Пролетели лебеди, это значит — кончились морозы, пришла пора песен и птичьего гомона. Вместе с первыми птицами прилетает радость ко всему живому.
Но «Куррумба» означало также «старшая мать лебедей», мать-повелительница всех лебединых племен.
Лебединая мать, Куррумба, имеет таинственную силу. Она может оживлять все, что уснуло или ослабело во время долгой зимы.
…В одну из теплых весенних ночей Уоми проснулся, сбросил с себя меховое покрывало.
Кругом было все как обычно. Спали на привычных местах домашние. Чуть тлели угольки погасшего очага, и в просвете дымной дыры уже сияла заря.
Уоми улыбался.
С первой весенней порой снова и снова повторялся его прежний волнующий сон. Ему снилась девушка. Это была та самая, с ясными, как луна, глазами и волосами цвета соломы, которая снилась ему столько раз с тех пор, как он вернулся на родину.

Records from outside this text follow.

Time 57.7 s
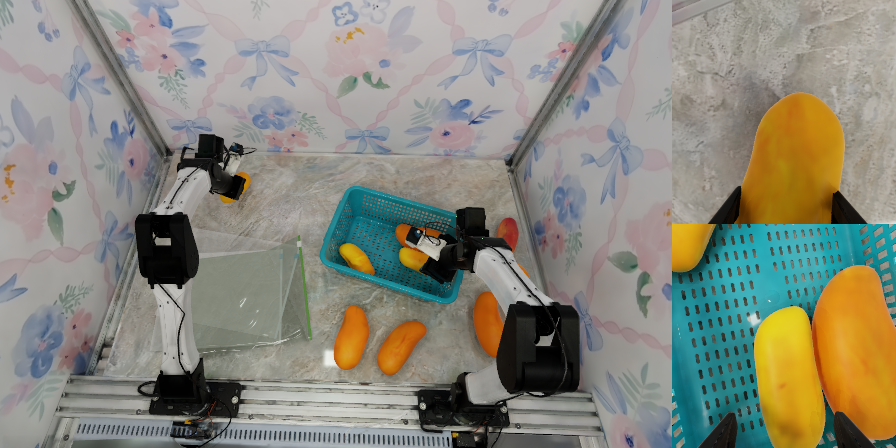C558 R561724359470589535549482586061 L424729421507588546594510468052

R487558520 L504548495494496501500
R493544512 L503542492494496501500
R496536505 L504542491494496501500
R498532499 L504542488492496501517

Сон начинался, как всегда, поисками лодки и встречей у ольховых кустов. И опять девушка звала его туда, к берегам Большой Воды, и говорила, что только там она откроет ему свое имя.
Уоми накинул одежду и осторожно вышел.
Улица между домами, еще недавно блиставшая снеговой белизной, стала темной и покрылась лужами.
Тихие звуки заставили Уоми прислушаться. Это был странный шум, который прерывался отзвуками глухих ударов.
Вскрывалась река. Прибыла вода, ломала ледяную кору, дробила ее на тысячи тяжелых кусков.
«Река начала, скоро начнет и озеро».
Уоми с восторгом вдыхал бодрящий воздух.
— Куррумба! Куррумба! — говорил он и прижимал обе ладони к сердцу.
И, как бы в ответ на его призыв, из-за леса показалась стая птиц. Это были первые лебеди весны.
И пылкому воображению Уоми казалось, что впереди них летит сама великолепная Куррумба, чудесная лебединая мать, подгоняемая теплым ветром.